I recently signed up for a charter with the first dive to 180', and second to 125'. I had some 18/45 in my doubles, and an AL80 stage of 28/20. Unfortunately, that got weathered out.

Tom
 
I've not heard of anybody diving a stage and reserving the entire backgas for emergencies around here, but you will find people diving stages to save money when diving trimix. The idea being that rather than bleed off the last few 100 psi of trimix remaining in your tanks after each dive you fill your doubles with a blend that will work at all depths you plan on diving, then you fill a stage, suck it dry and do the ascent on your bg for a few dives. That way you end up only bleeding away that last few 100 psi once.
 
I've just met the third person who (a) Seemed to be DIR, and (b) Professed to diving stages nearly all the time and saving back gas for emergencies. Now this is strictly anecdotal, and perhaps I misunderstand what I have been hearing, but the protocol seems to be to fill the doubles with something that works at every depth you might plan, then leave them full for the season. Then you dive and refill stages as you go.

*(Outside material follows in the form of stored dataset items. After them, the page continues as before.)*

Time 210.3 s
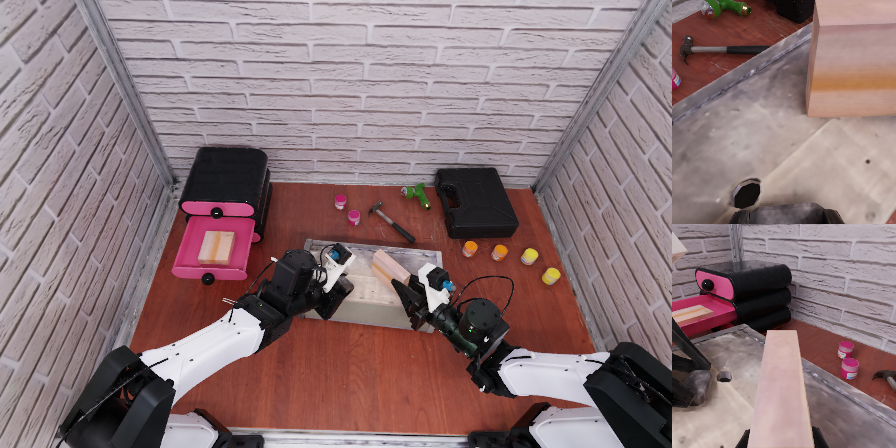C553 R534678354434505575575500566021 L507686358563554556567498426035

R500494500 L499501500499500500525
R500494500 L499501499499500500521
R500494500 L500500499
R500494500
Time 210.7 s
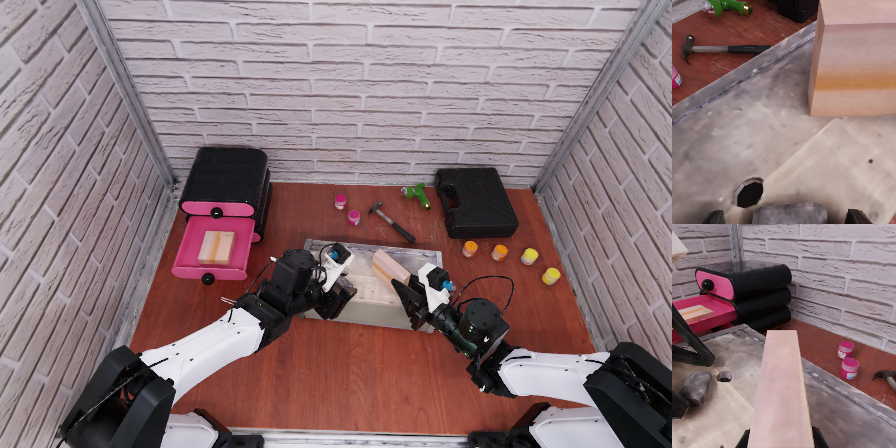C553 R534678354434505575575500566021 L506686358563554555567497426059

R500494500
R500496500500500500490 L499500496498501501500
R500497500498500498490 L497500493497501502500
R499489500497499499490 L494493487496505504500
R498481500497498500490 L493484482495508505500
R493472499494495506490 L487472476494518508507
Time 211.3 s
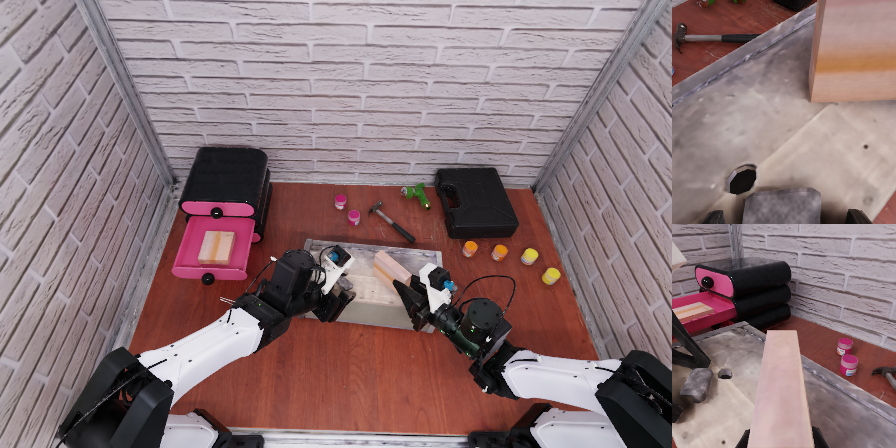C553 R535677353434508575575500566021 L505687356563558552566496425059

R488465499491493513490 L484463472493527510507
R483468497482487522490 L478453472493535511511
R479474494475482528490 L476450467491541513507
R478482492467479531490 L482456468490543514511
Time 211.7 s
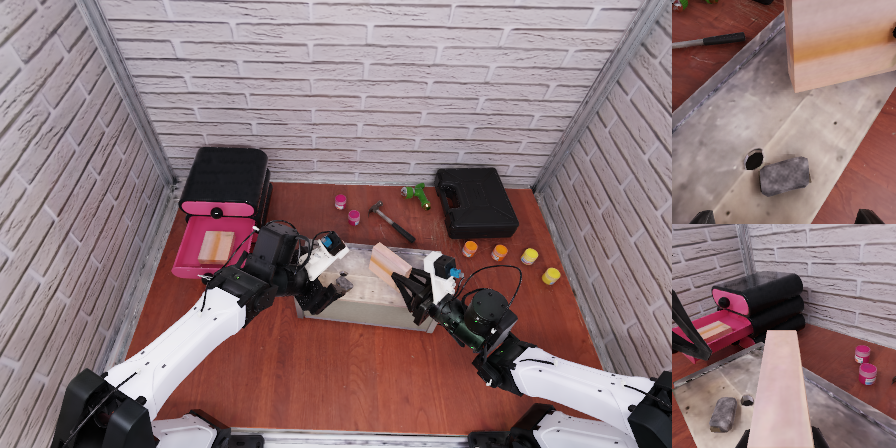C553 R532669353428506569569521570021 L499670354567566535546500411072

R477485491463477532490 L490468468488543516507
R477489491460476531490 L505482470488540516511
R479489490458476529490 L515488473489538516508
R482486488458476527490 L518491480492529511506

Am I understanding this right? And if so, is this DIR practice? One part of my brain thinks this is adding complexity where none is needed, but perhaps when you're scootering out to wrecks you're carrying some extra bottles and one more doesn't make a big difference...

Any ways, I wondered if any DIR practitioners could comment on this protocol. Thanks in advance!

You are confusing cave practices with OW ones. Other than some of the logistics issues discussed above (and ignoring the nickel rocket reasons), it is not common for open water dives.

Read this thread and you will have learned everything you need to know to do complicated stage dives on the internet and won't need to take any time consuming GUE classes which might teach you something.